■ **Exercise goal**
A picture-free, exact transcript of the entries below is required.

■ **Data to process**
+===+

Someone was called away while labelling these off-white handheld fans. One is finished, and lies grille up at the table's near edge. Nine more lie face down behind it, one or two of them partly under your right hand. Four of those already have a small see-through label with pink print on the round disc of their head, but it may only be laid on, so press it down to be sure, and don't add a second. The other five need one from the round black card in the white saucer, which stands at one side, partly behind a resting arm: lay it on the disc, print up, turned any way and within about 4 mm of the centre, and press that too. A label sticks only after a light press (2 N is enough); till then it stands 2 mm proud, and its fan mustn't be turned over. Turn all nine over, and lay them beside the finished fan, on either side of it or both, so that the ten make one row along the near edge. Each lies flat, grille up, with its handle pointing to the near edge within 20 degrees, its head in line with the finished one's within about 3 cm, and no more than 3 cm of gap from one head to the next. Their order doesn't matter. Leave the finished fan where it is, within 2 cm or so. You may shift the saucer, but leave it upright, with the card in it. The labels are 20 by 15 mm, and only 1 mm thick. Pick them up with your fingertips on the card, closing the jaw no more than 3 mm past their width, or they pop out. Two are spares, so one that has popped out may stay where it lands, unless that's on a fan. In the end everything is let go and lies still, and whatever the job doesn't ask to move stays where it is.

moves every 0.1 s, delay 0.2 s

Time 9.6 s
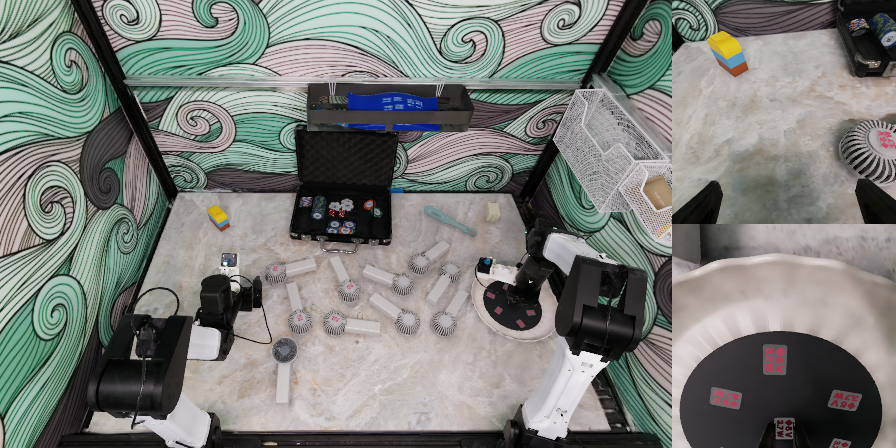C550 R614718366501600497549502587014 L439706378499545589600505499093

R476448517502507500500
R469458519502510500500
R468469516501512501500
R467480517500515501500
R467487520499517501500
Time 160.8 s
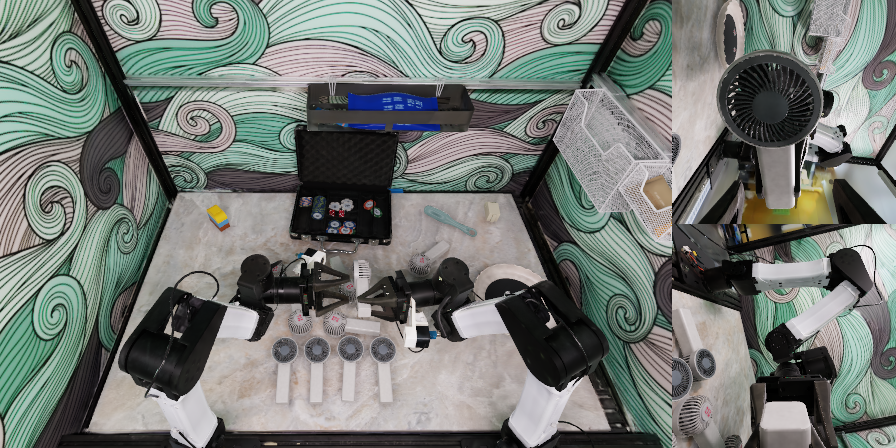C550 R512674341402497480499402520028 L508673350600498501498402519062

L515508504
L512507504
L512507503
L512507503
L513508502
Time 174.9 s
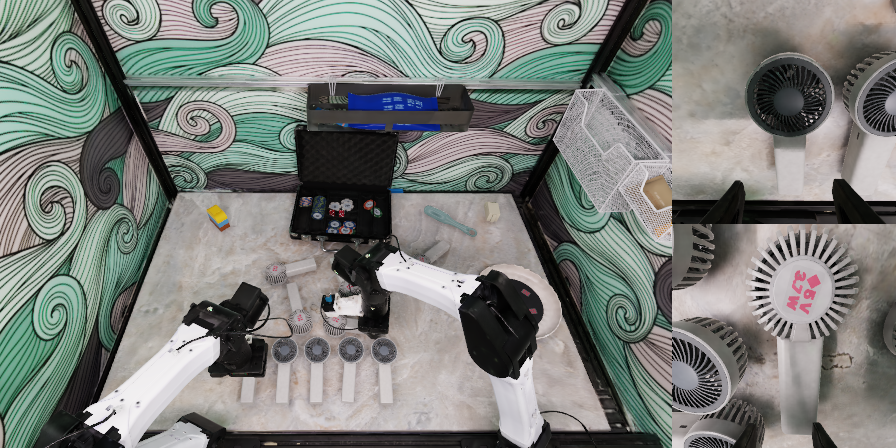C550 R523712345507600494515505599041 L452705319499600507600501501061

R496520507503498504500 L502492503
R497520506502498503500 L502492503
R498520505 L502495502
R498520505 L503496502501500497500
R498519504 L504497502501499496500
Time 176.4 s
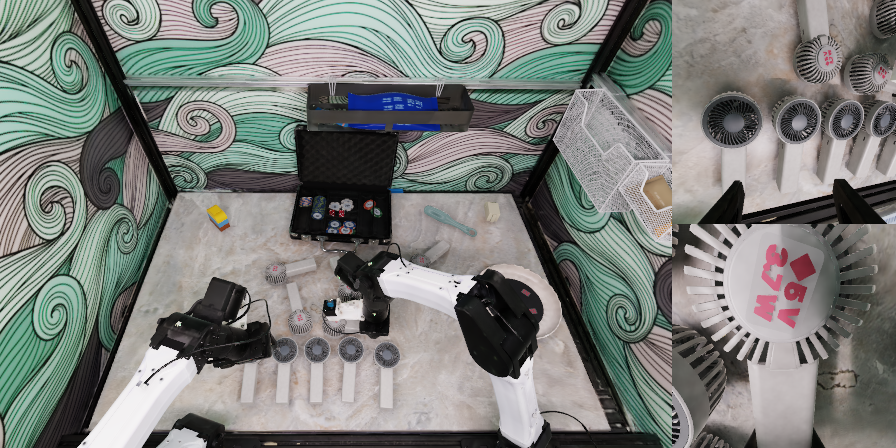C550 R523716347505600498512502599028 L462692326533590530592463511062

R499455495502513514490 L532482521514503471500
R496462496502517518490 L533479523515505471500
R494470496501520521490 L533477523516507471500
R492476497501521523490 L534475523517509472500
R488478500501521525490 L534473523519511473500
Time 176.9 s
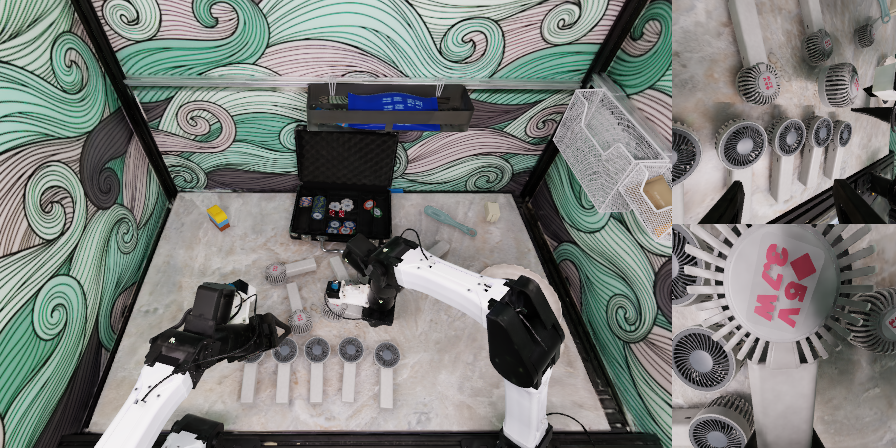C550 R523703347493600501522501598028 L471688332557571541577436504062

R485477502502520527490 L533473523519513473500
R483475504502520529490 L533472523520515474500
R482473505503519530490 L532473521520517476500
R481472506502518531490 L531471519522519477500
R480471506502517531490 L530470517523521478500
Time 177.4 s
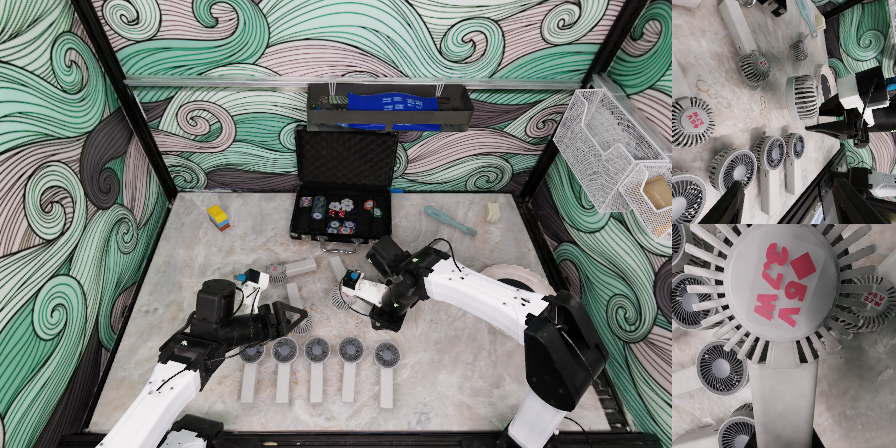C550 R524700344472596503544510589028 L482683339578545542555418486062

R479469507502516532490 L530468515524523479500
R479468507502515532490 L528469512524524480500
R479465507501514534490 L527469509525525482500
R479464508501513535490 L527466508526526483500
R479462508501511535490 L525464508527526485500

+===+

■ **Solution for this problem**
Someone was called away while labelling these off-white handheld fans. One is finished, and lies grille up at the table's near edge. Nine more lie face down behind it, one or two of them partly under your right hand. Four of those already have a small see-through label with pink print on the round disc of their head, but it may only be laid on, so press it down to be sure, and don't add a second. The other five need one from the round black card in the white saucer, which stands at one side, partly behind a resting arm: lay it on the disc, print up, turned any way and within about 4 mm of the centre, and press that too. A label sticks only after a light press (2 N is enough); till then it stands 2 mm proud, and its fan mustn't be turned over. Turn all nine over, and lay them beside the finished fan, on either side of it or both, so that the ten make one row along the near edge. Each lies flat, grille up, with its handle pointing to the near edge within 20 degrees, its head in line with the finished one's within about 3 cm, and no more than 3 cm of gap from one head to the next. Their order doesn't matter. Leave the finished fan where it is, within 2 cm or so. You may shift the saucer, but leave it upright, with the card in it. The labels are 20 by 15 mm, and only 1 mm thick. Pick them up with your fingertips on the card, closing the jaw no more than 3 mm past their width, or they pop out. Two are spares, so one that has popped out may stay where it lands, unless that's on a fan. In the end everything is let go and lies still, and whatever the job doesn't ask to move stays where it is.

moves every 0.1 s, delay 0.2 s

Time 9.6 s
C550 R614718366501600497549502587014 L439706378499545589600505499093

R476448517502507500500
R469458519502510500500
R468469516501512501500
R467480517500515501500
R467487520499517501500
Time 160.8 s
C550 R512674341402497480499402520028 L508673350600498501498402519062

L515508504
L512507504
L512507503
L512507503
L513508502
Time 174.9 s
C550 R523712345507600494515505599041 L452705319499600507600501501061

R496520507503498504500 L502492503
R497520506502498503500 L502492503
R498520505 L502495502
R498520505 L503496502501500497500
R498519504 L504497502501499496500
Time 176.4 s
C550 R523716347505600498512502599028 L462692326533590530592463511062

R499455495502513514490 L532482521514503471500
R496462496502517518490 L533479523515505471500
R494470496501520521490 L533477523516507471500
R492476497501521523490 L534475523517509472500
R488478500501521525490 L534473523519511473500
Time 176.9 s
C550 R523703347493600501522501598028 L471688332557571541577436504062

R485477502502520527490 L533473523519513473500
R483475504502520529490 L533472523520515474500
R482473505503519530490 L532473521520517476500
R481472506502518531490 L531471519522519477500
R480471506502517531490 L530470517523521478500
Time 177.4 s
C550 R524700344472596503544510589028 L482683339578545542555418486062

R479469507502516532490 L530468515524523479500
R479468507502515532490 L528469512524524480500
R479465507501514534490 L527469509525525482500
R479464508501513535490 L527466508526526483500
R479462508501511535490 L525464508527526485500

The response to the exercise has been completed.